Тут Дружников понял, что выиграл и упрямого быка забедил. Стало быть, Валька принципиально согласен уехать из Мухогорска, и дело осталось за малым. Уговорить эту малахольную Дашу не тащиться за ними хвостом в Москву. Но и уговаривать не пришлось. Даша Плетнева действительно слышала в своей кухоньке каждое слово Дружникова и вышла к ним сама. Она появилась и стала в дверном проеме, словно из робости не решаясь подойти ближе, теребила в руках несвежее, посудное полотенце.

– Валя, послушай Олега Дмитриевича и сделай, как он говорит. А за меня не беспокойся. Не пропаду. Я не обижусь, даже если ты не вернешься совсем. Тем более, поехать с тобой все равно не могу. Скоро родители будут в отпуск, я должна их встречать. Им тоже лишние переживания ни к чему, – Даша замолчала, дожидаясь от Вальки хоть какого-то ответа. Не дождавшись, пригрозила:

– Если с тобой случится беда, я не переживу. Так и знай. Не мучай меня.

– Ну, зачем же излишне драматизировать! – немедленно вмешался Дружников. – С Валей ничего не случится, это я могу обещать. При условии, конечно, что он послушается и поедет со мной в Москву. А вас, Даша, никто и в мыслях не имеет бросать на произвол судьбы. Во-первых, вся эта история ненадолго. Во-вторых, вам станут помогать. Я, к примеру, завтра дам указание назначить вас заместителем главного бухгалтера, с соответствующим окладом. Так что и приличия окажутся соблюдены, и вы не будете никому ничем обязаны. Согласны?

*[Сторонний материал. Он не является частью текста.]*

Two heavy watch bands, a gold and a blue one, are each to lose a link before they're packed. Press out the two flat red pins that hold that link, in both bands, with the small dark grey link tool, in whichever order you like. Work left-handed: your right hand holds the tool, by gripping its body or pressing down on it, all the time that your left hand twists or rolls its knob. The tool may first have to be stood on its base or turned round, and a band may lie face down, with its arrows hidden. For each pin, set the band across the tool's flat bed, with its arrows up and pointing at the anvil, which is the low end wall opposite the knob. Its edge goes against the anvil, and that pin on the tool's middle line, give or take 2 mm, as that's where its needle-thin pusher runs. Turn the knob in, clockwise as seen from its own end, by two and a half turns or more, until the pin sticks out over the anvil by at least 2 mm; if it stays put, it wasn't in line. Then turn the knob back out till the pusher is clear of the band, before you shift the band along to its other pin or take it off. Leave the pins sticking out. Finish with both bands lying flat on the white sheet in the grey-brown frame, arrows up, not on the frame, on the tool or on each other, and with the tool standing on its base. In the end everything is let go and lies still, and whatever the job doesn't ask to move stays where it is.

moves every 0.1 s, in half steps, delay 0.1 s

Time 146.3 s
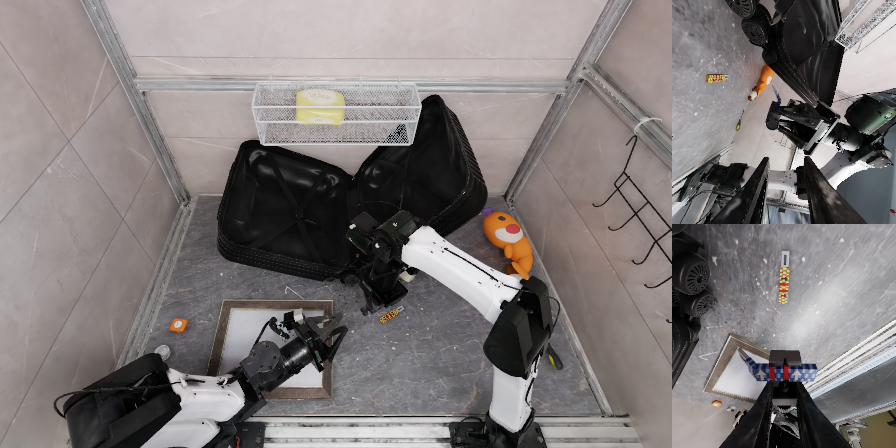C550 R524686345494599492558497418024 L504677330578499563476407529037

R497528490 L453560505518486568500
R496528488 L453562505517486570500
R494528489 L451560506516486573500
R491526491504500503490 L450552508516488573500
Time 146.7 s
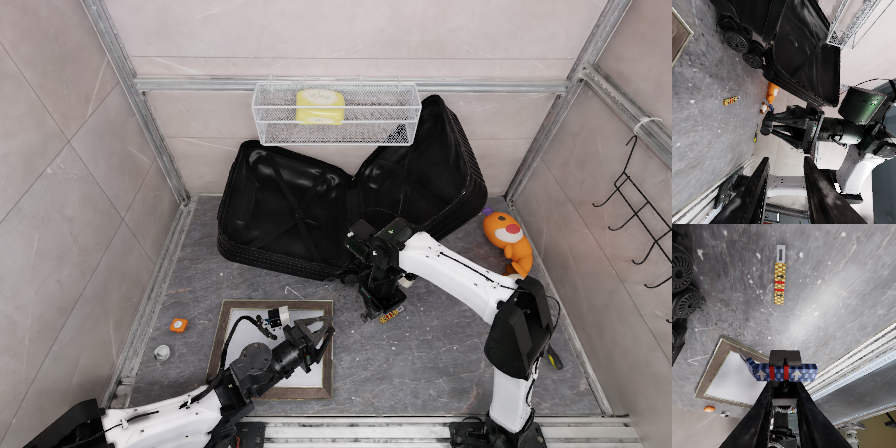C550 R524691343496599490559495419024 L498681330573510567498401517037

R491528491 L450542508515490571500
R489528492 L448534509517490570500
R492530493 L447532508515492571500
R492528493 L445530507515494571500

Даша только коротко кивнула в ответ и отвела взгляд, смотреть в лицо Дружникову ей было одновременно боязно и неприятно. Хотя соглашаться ей не хотелось. Конечно, на комбинате сразу начнутся пересуды, за какие-такие заслуги рядовой счетовод Плетнева получила повышение. Но лучше так. Лучше пусть Валька знает – с ней все в порядке, и поскорее убирается из этого богом проклятого города. Она, в свою очередь, станет его ждать, а может, и не станет. Отчего-то Даша была уверенна, что последнее безнадежно и бессмысленно.

Валька, конечно, поехал. Да у него и не было решительно никакого повода поступать вопреки благоразумию. После ужасной гибели Дениса Домициановича он чувствовал себя в Мухогорске несколько неуютно. Что же, Дружников прав, в Москве вдруг и легче ему будет обрести вновь душевное равновесие.